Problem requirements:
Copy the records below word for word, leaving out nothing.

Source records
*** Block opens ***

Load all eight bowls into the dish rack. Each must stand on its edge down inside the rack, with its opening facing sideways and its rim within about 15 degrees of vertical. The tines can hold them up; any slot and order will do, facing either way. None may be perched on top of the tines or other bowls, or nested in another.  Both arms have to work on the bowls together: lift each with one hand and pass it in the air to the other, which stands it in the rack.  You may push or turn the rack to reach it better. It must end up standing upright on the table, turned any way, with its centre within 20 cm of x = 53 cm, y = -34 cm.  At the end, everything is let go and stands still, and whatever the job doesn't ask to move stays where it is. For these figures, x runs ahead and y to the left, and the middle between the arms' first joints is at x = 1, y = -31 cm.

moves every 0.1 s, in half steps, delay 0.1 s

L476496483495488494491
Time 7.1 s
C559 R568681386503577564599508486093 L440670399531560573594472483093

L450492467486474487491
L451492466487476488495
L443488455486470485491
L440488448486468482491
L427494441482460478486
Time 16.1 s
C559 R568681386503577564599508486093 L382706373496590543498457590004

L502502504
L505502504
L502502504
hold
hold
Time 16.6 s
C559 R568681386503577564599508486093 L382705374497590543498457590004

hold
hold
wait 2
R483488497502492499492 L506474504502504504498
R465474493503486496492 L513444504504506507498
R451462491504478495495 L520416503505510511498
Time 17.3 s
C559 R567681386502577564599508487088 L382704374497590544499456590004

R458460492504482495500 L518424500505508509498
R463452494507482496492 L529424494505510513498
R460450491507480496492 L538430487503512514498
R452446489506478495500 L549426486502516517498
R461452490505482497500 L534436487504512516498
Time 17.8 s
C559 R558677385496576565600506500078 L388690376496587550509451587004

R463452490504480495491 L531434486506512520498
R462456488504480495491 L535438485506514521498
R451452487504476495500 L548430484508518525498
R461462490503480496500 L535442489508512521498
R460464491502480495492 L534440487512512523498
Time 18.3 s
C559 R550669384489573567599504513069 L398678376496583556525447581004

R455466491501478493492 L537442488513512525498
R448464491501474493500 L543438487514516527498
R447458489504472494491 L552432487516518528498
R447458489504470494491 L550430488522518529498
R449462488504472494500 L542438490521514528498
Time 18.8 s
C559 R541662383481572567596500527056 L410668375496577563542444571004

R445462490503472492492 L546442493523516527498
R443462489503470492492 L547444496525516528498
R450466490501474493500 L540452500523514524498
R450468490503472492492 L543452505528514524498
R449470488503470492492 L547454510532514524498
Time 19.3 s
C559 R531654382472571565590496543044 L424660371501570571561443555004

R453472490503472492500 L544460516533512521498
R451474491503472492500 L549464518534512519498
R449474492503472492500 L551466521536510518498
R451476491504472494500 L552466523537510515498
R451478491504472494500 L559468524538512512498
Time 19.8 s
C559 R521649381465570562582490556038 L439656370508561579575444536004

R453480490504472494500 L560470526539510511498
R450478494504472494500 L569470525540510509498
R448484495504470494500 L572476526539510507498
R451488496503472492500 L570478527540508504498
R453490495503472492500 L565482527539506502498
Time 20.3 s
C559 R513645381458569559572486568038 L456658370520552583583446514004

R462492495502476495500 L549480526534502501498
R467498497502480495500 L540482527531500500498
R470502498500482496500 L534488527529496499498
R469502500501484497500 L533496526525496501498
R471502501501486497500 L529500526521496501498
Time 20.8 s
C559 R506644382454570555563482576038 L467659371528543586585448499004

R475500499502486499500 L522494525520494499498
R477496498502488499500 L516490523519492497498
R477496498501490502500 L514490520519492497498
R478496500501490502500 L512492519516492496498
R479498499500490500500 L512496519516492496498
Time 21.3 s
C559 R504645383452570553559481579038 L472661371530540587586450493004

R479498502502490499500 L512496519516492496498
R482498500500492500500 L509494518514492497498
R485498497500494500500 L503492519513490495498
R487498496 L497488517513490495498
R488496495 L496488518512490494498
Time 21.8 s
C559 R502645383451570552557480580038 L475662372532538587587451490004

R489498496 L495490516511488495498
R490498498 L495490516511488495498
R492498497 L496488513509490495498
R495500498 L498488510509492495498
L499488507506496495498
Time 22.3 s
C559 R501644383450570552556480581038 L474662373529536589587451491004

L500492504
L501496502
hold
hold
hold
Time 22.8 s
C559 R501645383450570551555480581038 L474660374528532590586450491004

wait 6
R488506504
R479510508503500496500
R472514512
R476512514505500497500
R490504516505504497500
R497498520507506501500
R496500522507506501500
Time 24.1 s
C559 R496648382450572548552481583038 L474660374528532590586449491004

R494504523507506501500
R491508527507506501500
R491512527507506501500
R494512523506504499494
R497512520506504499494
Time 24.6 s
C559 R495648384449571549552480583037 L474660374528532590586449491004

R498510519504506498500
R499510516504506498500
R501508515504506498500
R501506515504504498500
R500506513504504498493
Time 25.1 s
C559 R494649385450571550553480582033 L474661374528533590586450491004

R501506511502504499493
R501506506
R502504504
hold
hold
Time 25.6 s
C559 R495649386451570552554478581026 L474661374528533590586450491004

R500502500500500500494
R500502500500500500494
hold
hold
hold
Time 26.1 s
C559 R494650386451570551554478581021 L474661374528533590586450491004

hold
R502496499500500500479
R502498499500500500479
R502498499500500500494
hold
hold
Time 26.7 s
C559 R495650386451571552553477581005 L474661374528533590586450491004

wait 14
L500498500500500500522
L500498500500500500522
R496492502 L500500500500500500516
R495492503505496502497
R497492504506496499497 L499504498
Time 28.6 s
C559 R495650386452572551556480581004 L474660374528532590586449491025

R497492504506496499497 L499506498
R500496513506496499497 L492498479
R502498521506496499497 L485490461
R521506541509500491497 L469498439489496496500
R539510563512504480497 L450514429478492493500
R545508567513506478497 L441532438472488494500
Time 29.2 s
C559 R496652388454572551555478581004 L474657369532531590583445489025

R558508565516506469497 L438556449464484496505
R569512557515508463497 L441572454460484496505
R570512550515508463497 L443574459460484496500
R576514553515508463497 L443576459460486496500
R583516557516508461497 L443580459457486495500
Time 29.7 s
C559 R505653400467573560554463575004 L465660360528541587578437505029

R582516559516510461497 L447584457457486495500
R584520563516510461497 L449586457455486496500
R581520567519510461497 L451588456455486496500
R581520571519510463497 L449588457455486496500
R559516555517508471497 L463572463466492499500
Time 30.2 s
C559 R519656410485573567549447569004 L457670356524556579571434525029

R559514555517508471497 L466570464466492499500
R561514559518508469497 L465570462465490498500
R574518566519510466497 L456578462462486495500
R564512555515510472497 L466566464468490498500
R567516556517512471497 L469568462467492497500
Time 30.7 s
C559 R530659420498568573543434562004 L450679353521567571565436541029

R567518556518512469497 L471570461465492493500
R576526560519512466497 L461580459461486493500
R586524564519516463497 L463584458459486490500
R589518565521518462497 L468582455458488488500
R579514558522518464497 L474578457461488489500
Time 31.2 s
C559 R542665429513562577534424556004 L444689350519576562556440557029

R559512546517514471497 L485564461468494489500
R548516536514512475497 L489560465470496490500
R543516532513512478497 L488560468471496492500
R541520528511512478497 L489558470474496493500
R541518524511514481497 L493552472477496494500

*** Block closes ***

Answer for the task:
Load all eight bowls into the dish rack. Each must stand on its edge down inside the rack, with its opening facing sideways and its rim within about 15 degrees of vertical. The tines can hold them up; any slot and order will do, facing either way. None may be perched on top of the tines or other bowls, or nested in another.  Both arms have to work on the bowls together: lift each with one hand and pass it in the air to the other, which stands it in the rack.  You may push or turn the rack to reach it better. It must end up standing upright on the table, turned any way, with its centre within 20 cm of x = 53 cm, y = -34 cm.  At the end, everything is let go and stands still, and whatever the job doesn't ask to move stays where it is. For these figures, x runs ahead and y to the left, and the middle between the arms' first joints is at x = 1, y = -31 cm.

moves every 0.1 s, in half steps, delay 0.1 s

L476496483495488494491
Time 7.1 s
C559 R568681386503577564599508486093 L440670399531560573594472483093

L450492467486474487491
L451492466487476488495
L443488455486470485491
L440488448486468482491
L427494441482460478486
Time 16.1 s
C559 R568681386503577564599508486093 L382706373496590543498457590004

L502502504
L505502504
L502502504
hold
hold
Time 16.6 s
C559 R568681386503577564599508486093 L382705374497590543498457590004

hold
hold
wait 2
R483488497502492499492 L506474504502504504498
R465474493503486496492 L513444504504506507498
R451462491504478495495 L520416503505510511498
Time 17.3 s
C559 R567681386502577564599508487088 L382704374497590544499456590004

R458460492504482495500 L518424500505508509498
R463452494507482496492 L529424494505510513498
R460450491507480496492 L538430487503512514498
R452446489506478495500 L549426486502516517498
R461452490505482497500 L534436487504512516498
Time 17.8 s
C559 R558677385496576565600506500078 L388690376496587550509451587004

R463452490504480495491 L531434486506512520498
R462456488504480495491 L535438485506514521498
R451452487504476495500 L548430484508518525498
R461462490503480496500 L535442489508512521498
R460464491502480495492 L534440487512512523498
Time 18.3 s
C559 R550669384489573567599504513069 L398678376496583556525447581004

R455466491501478493492 L537442488513512525498
R448464491501474493500 L543438487514516527498
R447458489504472494491 L552432487516518528498
R447458489504470494491 L550430488522518529498
R449462488504472494500 L542438490521514528498
Time 18.8 s
C559 R541662383481572567596500527056 L410668375496577563542444571004

R445462490503472492492 L546442493523516527498
R443462489503470492492 L547444496525516528498
R450466490501474493500 L540452500523514524498
R450468490503472492492 L543452505528514524498
R449470488503470492492 L547454510532514524498
Time 19.3 s
C559 R531654382472571565590496543044 L424660371501570571561443555004

R453472490503472492500 L544460516533512521498
R451474491503472492500 L549464518534512519498
R449474492503472492500 L551466521536510518498
R451476491504472494500 L552466523537510515498
R451478491504472494500 L559468524538512512498
Time 19.8 s
C559 R521649381465570562582490556038 L439656370508561579575444536004

R453480490504472494500 L560470526539510511498
R450478494504472494500 L569470525540510509498
R448484495504470494500 L572476526539510507498
R451488496503472492500 L570478527540508504498
R453490495503472492500 L565482527539506502498
Time 20.3 s
C559 R513645381458569559572486568038 L456658370520552583583446514004

R462492495502476495500 L549480526534502501498
R467498497502480495500 L540482527531500500498
R470502498500482496500 L534488527529496499498
R469502500501484497500 L533496526525496501498
R471502501501486497500 L529500526521496501498
Time 20.8 s
C559 R506644382454570555563482576038 L467659371528543586585448499004

R475500499502486499500 L522494525520494499498
R477496498502488499500 L516490523519492497498
R477496498501490502500 L514490520519492497498
R478496500501490502500 L512492519516492496498
R479498499500490500500 L512496519516492496498
Time 21.3 s
C559 R504645383452570553559481579038 L472661371530540587586450493004

R479498502502490499500 L512496519516492496498
R482498500500492500500 L509494518514492497498
R485498497500494500500 L503492519513490495498
R487498496 L497488517513490495498
R488496495 L496488518512490494498
Time 21.8 s
C559 R502645383451570552557480580038 L475662372532538587587451490004

R489498496 L495490516511488495498
R490498498 L495490516511488495498
R492498497 L496488513509490495498
R495500498 L498488510509492495498
L499488507506496495498
Time 22.3 s
C559 R501644383450570552556480581038 L474662373529536589587451491004

L500492504
L501496502
hold
hold
hold
Time 22.8 s
C559 R501645383450570551555480581038 L474660374528532590586450491004

wait 6
R488506504
R479510508503500496500
R472514512
R476512514505500497500
R490504516505504497500
R497498520507506501500
R496500522507506501500
Time 24.1 s
C559 R496648382450572548552481583038 L474660374528532590586449491004

R494504523507506501500
R491508527507506501500
R491512527507506501500
R494512523506504499494
R497512520506504499494
Time 24.6 s
C559 R495648384449571549552480583037 L474660374528532590586449491004

R498510519504506498500
R499510516504506498500
R501508515504506498500
R501506515504504498500
R500506513504504498493
Time 25.1 s
C559 R494649385450571550553480582033 L474661374528533590586450491004

R501506511502504499493
R501506506
R502504504
hold
hold
Time 25.6 s
C559 R495649386451570552554478581026 L474661374528533590586450491004

R500502500500500500494
R500502500500500500494
hold
hold
hold
Time 26.1 s
C559 R494650386451570551554478581021 L474661374528533590586450491004

hold
R502496499500500500479
R502498499500500500479
R502498499500500500494
hold
hold
Time 26.7 s
C559 R495650386451571552553477581005 L474661374528533590586450491004

wait 14
L500498500500500500522
L500498500500500500522
R496492502 L500500500500500500516
R495492503505496502497
R497492504506496499497 L499504498
Time 28.6 s
C559 R495650386452572551556480581004 L474660374528532590586449491025

R497492504506496499497 L499506498
R500496513506496499497 L492498479
R502498521506496499497 L485490461
R521506541509500491497 L469498439489496496500
R539510563512504480497 L450514429478492493500
R545508567513506478497 L441532438472488494500
Time 29.2 s
C559 R496652388454572551555478581004 L474657369532531590583445489025

R558508565516506469497 L438556449464484496505
R569512557515508463497 L441572454460484496505
R570512550515508463497 L443574459460484496500
R576514553515508463497 L443576459460486496500
R583516557516508461497 L443580459457486495500
Time 29.7 s
C559 R505653400467573560554463575004 L465660360528541587578437505029

R582516559516510461497 L447584457457486495500
R584520563516510461497 L449586457455486496500
R581520567519510461497 L451588456455486496500
R581520571519510463497 L449588457455486496500
R559516555517508471497 L463572463466492499500
Time 30.2 s
C559 R519656410485573567549447569004 L457670356524556579571434525029

R559514555517508471497 L466570464466492499500
R561514559518508469497 L465570462465490498500
R574518566519510466497 L456578462462486495500
R564512555515510472497 L466566464468490498500
R567516556517512471497 L469568462467492497500
Time 30.7 s
C559 R530659420498568573543434562004 L450679353521567571565436541029

R567518556518512469497 L471570461465492493500
R576526560519512466497 L461580459461486493500
R586524564519516463497 L463584458459486490500
R589518565521518462497 L468582455458488488500
R579514558522518464497 L474578457461488489500
Time 31.2 s
C559 R542665429513562577534424556004 L444689350519576562556440557029

R559512546517514471497 L485564461468494489500
R548516536514512475497 L489560465470496490500
R543516532513512478497 L488560468471496492500
R541520528511512478497 L489558470474496493500
R541518524511514481497 L493552472477496494500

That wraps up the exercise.